I think this really comes down to all the changes we are making to our decision making processes and company priorities. Alex and the leadership team have done a really good job at setting and communicating the correct priorities for the next year and the top two are explicitly focused on achieving platform stability and reliability.
And I wholeheartedly agree with you.
SmartThings - Damned if you, damned if you don’t.
This would be true if we (SmartThings) were the only group extending the capabilities of the platform, but as Alex alluded to, our open stance comes at a cost (and also produces great gains for SmartThings and it’s customers). We sometime see huge spikes based upon 3rd party code and apps. We are working to better monitor and sandbox these when unexpected results occur in addition to getting better reporting and troubleshooting tools for 3rd party devs so they can create even better solutions.
@slagle has the “state” issue fix been rolled out yet or still to come? I had to restart from scratch after getting a replacement hub just a few days ago and I don’t want to put Rule Machine back until that fix is in. Thanks
We did push a change today targeted directly at this issue.
Awesome thank you… Just caught up on all unread and noticed. Much appreciated.
Last question… Is a hub migration tool something that will come to fruition? If yes - when is it currently slated to be available?
Backup tool??? With implied restore.
Maybe I’m not understanding this correctly. But how does a tech company, using a proven technology (the cloud), not have stability and reliability as the absolute #1 priority from day one?
How can that ever not be the focus?
How do you ever even perform a simple task, let alone a platform update, without calling stability and reliability into question?
Please tell us there is a while new division in ST, and that it’s called “Quality Assurance”
The simple fact that we can have an open dialog with CEO of this company at a time like this speaks volumes of how much they care about their product/service. It will get better. It will get much better and probably sooner than we all think. This is new technology with functionality that’s a small fraction of what it used to cost. There’s going to be growing pains.
Thank you Alex and Tim.

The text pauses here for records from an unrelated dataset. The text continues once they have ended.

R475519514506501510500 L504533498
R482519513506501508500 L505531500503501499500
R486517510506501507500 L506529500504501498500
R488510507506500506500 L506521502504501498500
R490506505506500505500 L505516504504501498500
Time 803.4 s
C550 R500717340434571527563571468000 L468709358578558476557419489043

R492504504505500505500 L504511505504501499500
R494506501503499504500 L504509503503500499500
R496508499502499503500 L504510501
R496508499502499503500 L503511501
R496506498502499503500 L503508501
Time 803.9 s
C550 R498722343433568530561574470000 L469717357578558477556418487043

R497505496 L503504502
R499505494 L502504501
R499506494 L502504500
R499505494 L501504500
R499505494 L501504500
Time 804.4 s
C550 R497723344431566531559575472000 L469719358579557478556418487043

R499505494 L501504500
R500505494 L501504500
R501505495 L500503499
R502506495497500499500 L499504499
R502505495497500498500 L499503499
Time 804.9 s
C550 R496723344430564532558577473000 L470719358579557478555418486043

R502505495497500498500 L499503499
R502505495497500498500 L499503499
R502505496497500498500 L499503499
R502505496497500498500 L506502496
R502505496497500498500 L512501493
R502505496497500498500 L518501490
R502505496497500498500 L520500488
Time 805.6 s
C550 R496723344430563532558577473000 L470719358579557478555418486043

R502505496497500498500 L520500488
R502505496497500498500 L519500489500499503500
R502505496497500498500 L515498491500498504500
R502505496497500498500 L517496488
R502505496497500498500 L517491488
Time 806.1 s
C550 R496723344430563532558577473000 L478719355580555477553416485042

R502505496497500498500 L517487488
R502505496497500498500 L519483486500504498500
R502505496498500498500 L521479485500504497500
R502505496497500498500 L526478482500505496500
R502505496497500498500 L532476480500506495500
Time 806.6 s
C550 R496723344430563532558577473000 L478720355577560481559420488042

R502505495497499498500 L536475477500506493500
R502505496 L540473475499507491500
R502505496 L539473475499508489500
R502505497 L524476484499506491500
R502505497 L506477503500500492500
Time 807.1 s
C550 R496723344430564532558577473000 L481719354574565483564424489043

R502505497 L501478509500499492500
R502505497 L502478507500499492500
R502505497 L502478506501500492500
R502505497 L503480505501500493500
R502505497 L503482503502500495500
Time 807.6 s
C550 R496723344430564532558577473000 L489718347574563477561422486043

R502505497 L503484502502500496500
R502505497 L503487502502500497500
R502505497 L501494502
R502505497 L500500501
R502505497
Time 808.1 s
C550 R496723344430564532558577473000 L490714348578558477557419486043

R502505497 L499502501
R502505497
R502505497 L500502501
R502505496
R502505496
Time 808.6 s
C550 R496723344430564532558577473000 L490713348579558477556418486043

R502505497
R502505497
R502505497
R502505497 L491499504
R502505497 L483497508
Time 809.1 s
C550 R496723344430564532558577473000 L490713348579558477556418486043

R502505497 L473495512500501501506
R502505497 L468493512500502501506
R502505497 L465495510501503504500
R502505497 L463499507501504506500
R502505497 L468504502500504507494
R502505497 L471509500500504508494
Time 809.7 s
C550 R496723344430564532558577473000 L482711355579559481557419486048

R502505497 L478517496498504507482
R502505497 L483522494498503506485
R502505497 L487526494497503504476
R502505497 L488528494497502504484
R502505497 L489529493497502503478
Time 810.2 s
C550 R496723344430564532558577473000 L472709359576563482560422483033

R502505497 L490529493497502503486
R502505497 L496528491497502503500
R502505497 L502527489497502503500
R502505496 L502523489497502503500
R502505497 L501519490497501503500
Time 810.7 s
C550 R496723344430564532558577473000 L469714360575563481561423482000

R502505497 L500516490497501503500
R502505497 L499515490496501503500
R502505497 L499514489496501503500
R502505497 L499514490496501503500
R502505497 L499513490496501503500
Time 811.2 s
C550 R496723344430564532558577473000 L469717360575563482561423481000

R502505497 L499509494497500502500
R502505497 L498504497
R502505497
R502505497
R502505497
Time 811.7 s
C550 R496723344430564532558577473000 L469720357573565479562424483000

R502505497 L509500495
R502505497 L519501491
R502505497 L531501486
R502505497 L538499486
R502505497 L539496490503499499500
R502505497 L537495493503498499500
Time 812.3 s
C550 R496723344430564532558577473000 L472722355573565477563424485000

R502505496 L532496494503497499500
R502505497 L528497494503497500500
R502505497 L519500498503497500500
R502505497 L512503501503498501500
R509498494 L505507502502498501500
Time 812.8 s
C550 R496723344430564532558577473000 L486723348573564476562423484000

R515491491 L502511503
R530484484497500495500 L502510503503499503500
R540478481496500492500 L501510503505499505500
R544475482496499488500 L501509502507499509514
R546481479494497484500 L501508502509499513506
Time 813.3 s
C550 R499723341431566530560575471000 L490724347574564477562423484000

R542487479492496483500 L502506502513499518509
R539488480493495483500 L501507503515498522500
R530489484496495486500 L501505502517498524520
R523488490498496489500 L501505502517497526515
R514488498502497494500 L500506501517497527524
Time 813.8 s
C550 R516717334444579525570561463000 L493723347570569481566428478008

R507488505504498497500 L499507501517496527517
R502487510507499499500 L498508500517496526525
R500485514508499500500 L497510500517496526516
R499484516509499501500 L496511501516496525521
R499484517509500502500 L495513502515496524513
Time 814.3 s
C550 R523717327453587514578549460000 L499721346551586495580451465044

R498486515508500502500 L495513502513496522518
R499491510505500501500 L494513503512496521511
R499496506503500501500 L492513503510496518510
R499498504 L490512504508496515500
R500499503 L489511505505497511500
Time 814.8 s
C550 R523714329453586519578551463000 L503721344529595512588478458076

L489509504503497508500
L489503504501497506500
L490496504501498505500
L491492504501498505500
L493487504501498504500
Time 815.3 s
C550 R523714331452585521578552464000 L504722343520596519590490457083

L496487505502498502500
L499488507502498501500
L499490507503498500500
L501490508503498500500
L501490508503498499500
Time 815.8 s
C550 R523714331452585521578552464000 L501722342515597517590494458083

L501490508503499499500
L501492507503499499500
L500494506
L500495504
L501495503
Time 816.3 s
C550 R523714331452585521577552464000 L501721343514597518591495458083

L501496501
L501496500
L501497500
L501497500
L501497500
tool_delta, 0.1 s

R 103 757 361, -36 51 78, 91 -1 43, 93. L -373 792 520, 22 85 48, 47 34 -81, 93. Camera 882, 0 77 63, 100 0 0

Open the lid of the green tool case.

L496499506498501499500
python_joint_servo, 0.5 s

Keep at it
Honestly no one can guarantee that, just as no one can guarantee you won’t lose electricity. Let’s hope that things will be as @alex promised. WE have nothing to lose but a few more months of frustrating experience, HE can lose his company if cannot live up to his own promises.
Ben, please tell me you are not trying to point the finger at 3rd party devs. Your post almost makes it sound like you are trying to pass along blame when people are using the platform for the exact purpose it was intended for.
I think we already went down this route this week and it didn’t turn out so well.